2. Aux termes, d'une part, de l'article L. 2121-5 du code général des collectivités territoriales : " Tout membre d'un conseil municipal qui, sans excuse valable, a refusé de remplir une des fonctions qui lui sont dévolues par les lois, est déclaré démissionnaire par le tribunal administratif. / Le refus résulte soit d'une déclaration expresse adressée à qui de droit ou rendue publique par son auteur, soit de l'abstention persistante après avertissement de l'autorité chargée de la convocation. / Le membre ainsi démissionnaire ne peut être réélu avant le délai d'un an. ". Aux termes de l'article R. 2121-5 du même code : " Dans les cas prévus à l'article L. 2121-5, la démission d'office des membres des conseils municipaux est prononcée par le tribunal administratif. / Le maire, après refus constaté dans les conditions prévues par l'article L. 2121-5 saisit dans le délai d'un mois, à peine de déchéance, le tribunal administratif. / Faute d'avoir statué dans le délai fixé à l'alinéa précédent, le tribunal administratif est dessaisi. Le greffier en chef en informe le maire en lui faisant connaître qu'il a un délai d'un mois, à peine de déchéance, pour saisir la cour administrative d'appel. / Lorsque le tribunal administratif prononce la démission d'un conseiller municipal, le greffier en chef en informe l'intéressé en lui faisant connaître qu'il a un délai d'un mois pour se pourvoir devant la cour administrative d'appel. / La contestation est instruite et jugée sans frais par la cour administrative d'appel dans le délai de trois mois. ".

3. Aux termes, d'autre part, du premier alinéa de l'article R. 42 du code électoral : " Chaque bureau de vote est composé d'un président, d'au moins deux assesseurs et d'un secrétaire choisi par eux parmi les électeurs de la commune. ". Aux termes du premier alinéa de l'article R. 43 du même code : " Les bureaux de vote sont présidés par les maire, adjoints et conseillers municipaux dans l'ordre du tableau. A leur défaut, les présidents sont désignés par le maire parmi les électeurs de la commune. ". Aux termes du premier alinéa de l'article R. 44 du même code : " Les assesseurs de chaque bureau sont désignés conformément aux dispositions ci-après : - chaque candidat, binôme de candidats ou chaque liste en présence a le droit de désigner un assesseur et un seul pris parmi les électeurs du département ; - des assesseurs supplémentaires peuvent être désignés par le maire parmi les conseillers municipaux dans l'ordre du tableau puis, le cas échéant, parmi les électeurs de la commune. ".

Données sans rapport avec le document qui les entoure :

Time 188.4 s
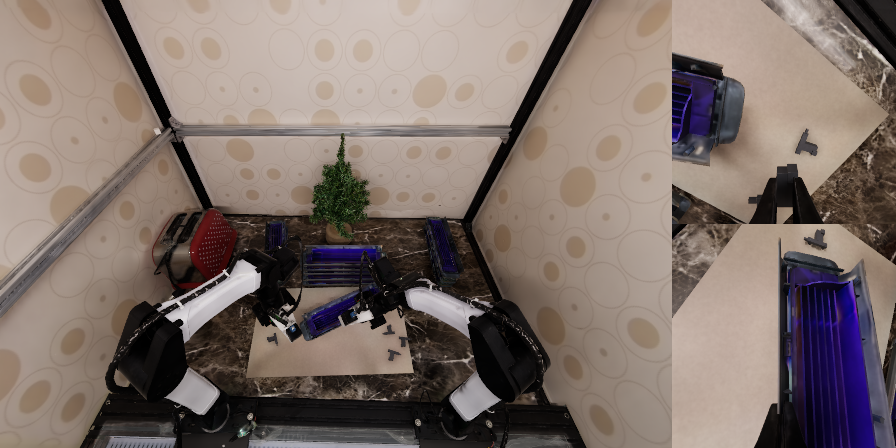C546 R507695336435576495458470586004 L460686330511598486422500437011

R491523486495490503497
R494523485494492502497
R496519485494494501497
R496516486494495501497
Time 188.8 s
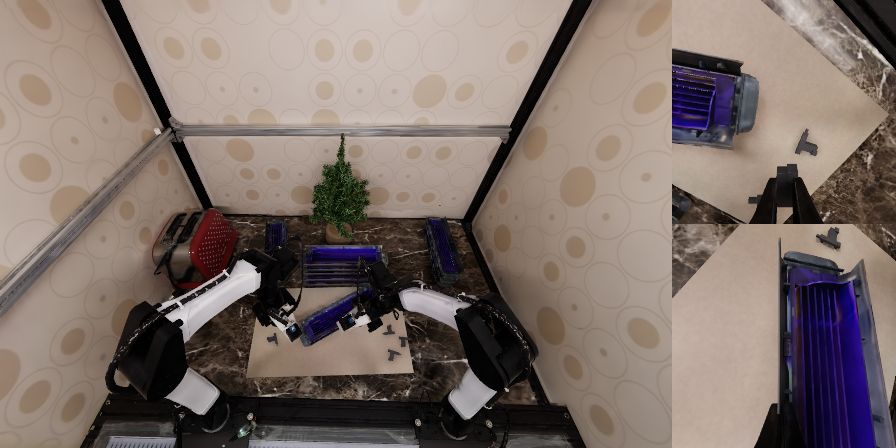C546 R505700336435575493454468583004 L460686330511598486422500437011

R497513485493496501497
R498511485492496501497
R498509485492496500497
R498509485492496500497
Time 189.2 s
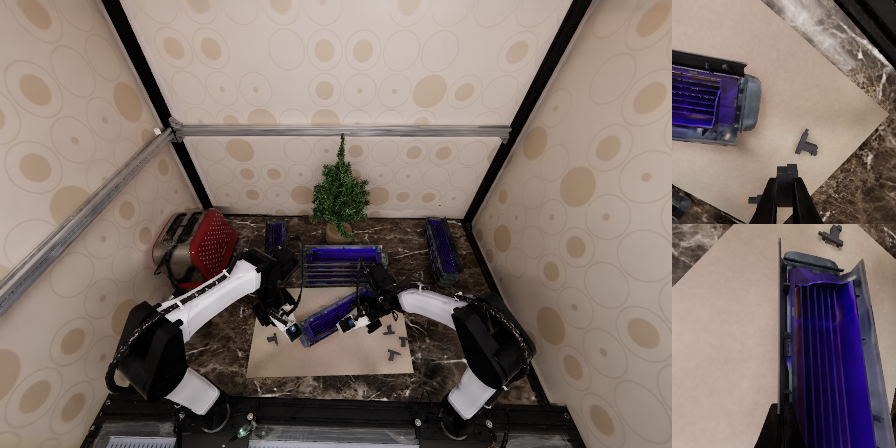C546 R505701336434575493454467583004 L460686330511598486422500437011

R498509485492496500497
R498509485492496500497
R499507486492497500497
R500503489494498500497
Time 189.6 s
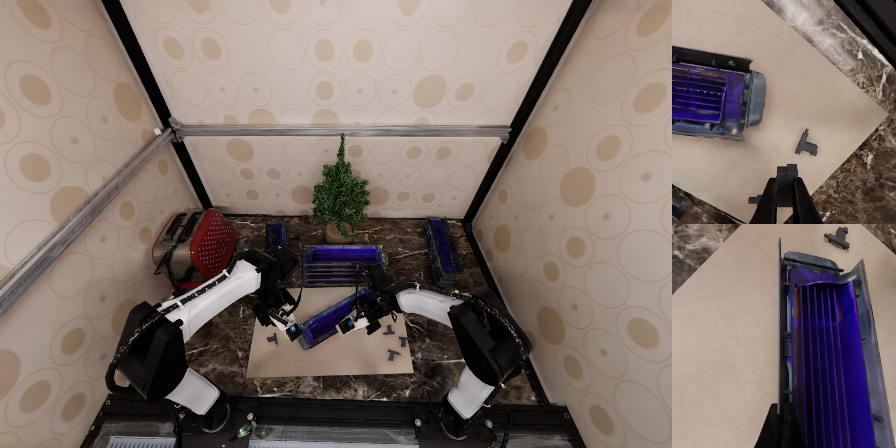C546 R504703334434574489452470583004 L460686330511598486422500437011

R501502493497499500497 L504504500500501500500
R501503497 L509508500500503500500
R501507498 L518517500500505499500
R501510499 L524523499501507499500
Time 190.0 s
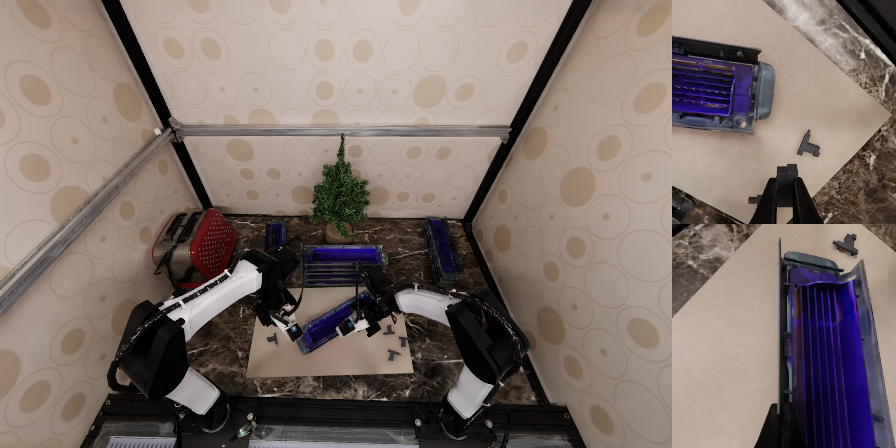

4. Il résulte des dispositions du premier alinéa de l'article R. 44 du code électoral que la fonction d'assesseur de bureau de vote qui peut être confiée par le maire à des membres du conseil municipal compte parmi les fonctions qui leur sont dévolues par les lois au sens de l'article L. 2121-5 du code général des collectivités territoriales. Un conseiller municipal ne peut se soustraire à cette obligation que s'il est en mesure, sous le contrôle du juge administratif, de présenter une excuse valable. Peut, le cas échéant, être regardé comme excipant d'une telle excuse, pour l'application de ces dispositions, un conseiller municipal qui établit l'existence de manœuvres consistant en des décisions ou comportements d'un maire destinés à provoquer un refus de l'intéressé d'exercer ces fonctions, susceptible de le faire regarder comme s'étant de lui-même placé dans la situation où il peut être déclaré démissionnaire d'office.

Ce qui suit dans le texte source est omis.